The argument passed to creator should create the connections on demand (instead of ahead of time).

Try something like this instead:

import sqlalchemy
from google.cloud.alloydb.connector import Connector, IPTypes
import pg8000

def get_engine(connector: Connector) -> sqlalchemy.engine.base.Engine:
    def getconn() -> pg8000.dbapi.Connection:
        return connector.connect(
            "<INSTANCE_URI>",
            "pg8000",
            user=DB_USER,
            password=DB_PASS,
            db=DB_NAME,
            ip_type=IPTypes.PUBLIC,
        )

    return sqlalchemy.create_engine(
        "postgresql+pg8000://",
        creator = getconn,
    )

You'll want to save a reference to the Connector to close it when your app shuts down too.

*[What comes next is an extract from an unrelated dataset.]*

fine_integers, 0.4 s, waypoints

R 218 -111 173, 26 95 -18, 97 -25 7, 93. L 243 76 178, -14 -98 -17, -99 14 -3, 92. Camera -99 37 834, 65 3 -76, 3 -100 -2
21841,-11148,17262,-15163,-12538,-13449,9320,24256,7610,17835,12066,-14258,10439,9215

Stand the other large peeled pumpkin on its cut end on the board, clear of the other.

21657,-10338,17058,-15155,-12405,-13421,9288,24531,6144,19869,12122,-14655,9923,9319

priyamshah112 commented 1 month ago

With my previous code, it failed with same behavior on compute engine. I have updated your reference code and following is the logger print. So far it is working great on compute engine with the change. Thank you for your quick response.

INFO:sqlalchemy.engine.Engine:select pg_catalog.version()
INFO:sqlalchemy.engine.Engine:[raw sql] ()
INFO:sqlalchemy.engine.Engine:select current_schema()
INFO:sqlalchemy.engine.Engine:[raw sql] ()
INFO:sqlalchemy.engine.Engine:show standard_conforming_strings
INFO:sqlalchemy.engine.Engine:[raw sql] ()
INFO:sqlalchemy.engine.Engine:BEGIN (implicit)
INFO:sqlalchemy.engine.Engine:SELECT count(*) AS count_1 
FROM (SELECT DISTINCT tm_service.postal_code AS tm_service_postal_code 
FROM tm_service 
WHERE tm_service.postal_code IS NOT NULL) AS anon_1
INFO:sqlalchemy.engine.Engine:[generated in 0.00009s] ()
INFO:sqlalchemy.engine.Engine:SELECT DISTINCT tm_service.postal_code AS tm_service_postal_code 
FROM tm_service 
WHERE tm_service.postal_code IS NOT NULL 
 LIMIT %s OFFSET %s
INFO:sqlalchemy.engine.Engine:[generated in 0.00011s] (10, 0)
INFO:     127.0.0.1:38266 - "GET /api/v1/zip_codes HTTP/1.1" 200 OK
INFO:sqlalchemy.engine.Engine:ROLLBACK
priyamshah112 commented 1 month ago

Closing. As resolved.

enocom commented 1 month ago

Glad to hear it. We'll be shipping lazy refresh soon as well, so if you see problems in Cloud Run, we can discuss in #298.